Billing and rate limits

  • Billing: Qwen-OCR is a multimodal model. The total cost is calculated as follows: (Number of input tokens x Unit price for input) + (Number of output tokens x Unit price for output). For token calculation, see the code example at the top.
  • Rate limits: For the rate limits for Qwen-OCR, see Model Rate limit.
  • Free quota: Qwen-OCR provides a free quota of 1 million tokens. This quota is valid for 90 days, starting from the date you activate Qwen Cloud or your request to use the model is approved.

Going live

  • Processing multi-page documents, such as PDFs:
    1. Split: Use an image editing library, such as Python's pdf2image, to convert each page of a PDF file into a high-quality image.
    2. Submit a request: Use the multi-image input method for recognition.
  • Image pre-processing:
    • Ensure that input images are clear, evenly lit, and not overly compressed:
      • To prevent information loss, use lossless formats, such as PNG, for image storage and transmission.
      • To improve image definition, use denoising algorithms, such as mean or median filtering, to smooth noisy images.
      • To correct uneven lighting, use algorithms such as adaptive histogram equalization to adjust brightness and contrast.
    • For skewed images: Use the DashScope SDK's enable_rotate: true parameter to significantly improve recognition performance.
    • For very small or very large images: Use the min_pixels and max_pixels parameters to control how images are scaled before processing.
      • min_pixels: Enlarges small images to improve detail detection. Keep the default value.
      • max_pixels: Prevents oversized images from consuming excessive resources. For most scenarios, the default value is sufficient. If small text is not recognized clearly, increase the max_pixels value. Note that this increases Token consumption.
  • Result validation: The model's recognition results may contain errors.
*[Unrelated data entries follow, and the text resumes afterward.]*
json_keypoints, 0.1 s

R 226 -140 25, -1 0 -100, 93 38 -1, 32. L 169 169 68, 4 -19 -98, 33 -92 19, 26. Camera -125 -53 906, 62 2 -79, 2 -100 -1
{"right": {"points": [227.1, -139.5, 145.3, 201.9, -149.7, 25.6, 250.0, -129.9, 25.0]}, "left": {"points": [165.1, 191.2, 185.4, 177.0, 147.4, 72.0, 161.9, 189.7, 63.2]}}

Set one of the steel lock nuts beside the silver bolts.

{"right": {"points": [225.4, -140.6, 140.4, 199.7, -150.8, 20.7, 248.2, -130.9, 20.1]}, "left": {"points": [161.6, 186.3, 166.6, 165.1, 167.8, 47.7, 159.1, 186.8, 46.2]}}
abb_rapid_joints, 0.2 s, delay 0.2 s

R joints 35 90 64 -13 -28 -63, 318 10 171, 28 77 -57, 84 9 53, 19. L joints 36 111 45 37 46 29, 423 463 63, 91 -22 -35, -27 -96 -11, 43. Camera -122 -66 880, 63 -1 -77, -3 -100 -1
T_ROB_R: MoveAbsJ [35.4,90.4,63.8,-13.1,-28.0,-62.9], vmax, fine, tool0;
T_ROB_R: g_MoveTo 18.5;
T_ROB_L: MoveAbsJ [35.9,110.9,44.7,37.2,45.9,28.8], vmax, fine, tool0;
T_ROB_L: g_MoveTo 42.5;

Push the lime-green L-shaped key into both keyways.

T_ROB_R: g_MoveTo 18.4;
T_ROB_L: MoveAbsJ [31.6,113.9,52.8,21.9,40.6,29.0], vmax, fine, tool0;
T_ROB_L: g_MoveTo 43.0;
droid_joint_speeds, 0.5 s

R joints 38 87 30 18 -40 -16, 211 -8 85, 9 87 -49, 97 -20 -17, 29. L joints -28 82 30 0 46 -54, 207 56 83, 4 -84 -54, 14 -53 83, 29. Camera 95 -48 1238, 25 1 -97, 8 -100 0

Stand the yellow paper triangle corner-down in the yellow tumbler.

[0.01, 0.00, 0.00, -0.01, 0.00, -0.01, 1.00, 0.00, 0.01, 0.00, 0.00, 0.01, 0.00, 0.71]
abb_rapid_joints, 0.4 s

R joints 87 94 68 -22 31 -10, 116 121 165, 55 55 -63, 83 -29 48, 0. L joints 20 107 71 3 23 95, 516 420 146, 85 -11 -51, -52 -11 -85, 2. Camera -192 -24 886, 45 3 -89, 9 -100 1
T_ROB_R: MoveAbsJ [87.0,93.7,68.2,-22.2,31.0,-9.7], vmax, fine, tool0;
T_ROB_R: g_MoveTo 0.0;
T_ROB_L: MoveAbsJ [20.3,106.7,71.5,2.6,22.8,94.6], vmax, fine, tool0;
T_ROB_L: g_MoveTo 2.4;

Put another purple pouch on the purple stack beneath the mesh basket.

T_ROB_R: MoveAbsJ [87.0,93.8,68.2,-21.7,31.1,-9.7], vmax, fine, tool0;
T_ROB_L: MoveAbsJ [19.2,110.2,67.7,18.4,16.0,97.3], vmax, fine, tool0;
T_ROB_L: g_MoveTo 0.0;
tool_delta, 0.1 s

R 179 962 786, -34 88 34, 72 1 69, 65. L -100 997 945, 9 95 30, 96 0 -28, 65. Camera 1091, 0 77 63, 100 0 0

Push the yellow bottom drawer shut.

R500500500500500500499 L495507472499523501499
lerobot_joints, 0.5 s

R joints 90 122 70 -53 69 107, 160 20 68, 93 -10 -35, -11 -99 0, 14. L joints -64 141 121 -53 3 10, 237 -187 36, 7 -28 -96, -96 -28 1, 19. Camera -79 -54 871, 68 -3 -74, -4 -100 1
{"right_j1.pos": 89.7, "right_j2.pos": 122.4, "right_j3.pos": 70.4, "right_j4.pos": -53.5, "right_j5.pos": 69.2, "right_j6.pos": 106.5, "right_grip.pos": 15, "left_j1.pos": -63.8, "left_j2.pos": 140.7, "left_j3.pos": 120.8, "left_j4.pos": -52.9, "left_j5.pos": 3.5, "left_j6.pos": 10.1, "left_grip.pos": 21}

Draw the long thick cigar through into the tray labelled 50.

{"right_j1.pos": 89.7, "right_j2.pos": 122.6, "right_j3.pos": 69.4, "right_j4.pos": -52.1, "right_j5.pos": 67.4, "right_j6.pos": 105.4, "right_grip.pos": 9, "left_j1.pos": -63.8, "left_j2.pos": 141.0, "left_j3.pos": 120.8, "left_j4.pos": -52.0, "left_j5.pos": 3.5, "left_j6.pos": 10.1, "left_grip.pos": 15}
For critical business operations, implement a manual review process or add validation rules to verify the accuracy of the model's output. For example, use format validation for ID card and bank card numbers.
  • Batch calls: In large-scale, non-real-time scenarios, use the Batch API to asynchronously process batch jobs at a lower cost.

FAQ

Choose the best upload method based on the SDK type, file size, and network stability.
TypeSpecificationsDashScope SDK (Python, Java)OpenAI compatible / DashScope HTTP
Image7 MB to 10 MBPass the local pathOnly public URLs are supported. Use Object Storage Service.
Less than 7 MBPass the local pathBase64 encoding
  • Base64 encoding increases data size — keep the original file under 7 MB
  • Using a local path or Base64 encoding improves stability by avoiding server-side timeouts
After the Qwen-OCR model returns text localization results, use the code in the draw_bbox.py file to draw detection frames and their labels on the original image.

API reference

For the input and output parameters of Qwen-OCR, see Vision API reference.

Error codes

If a call fails, see Error messages.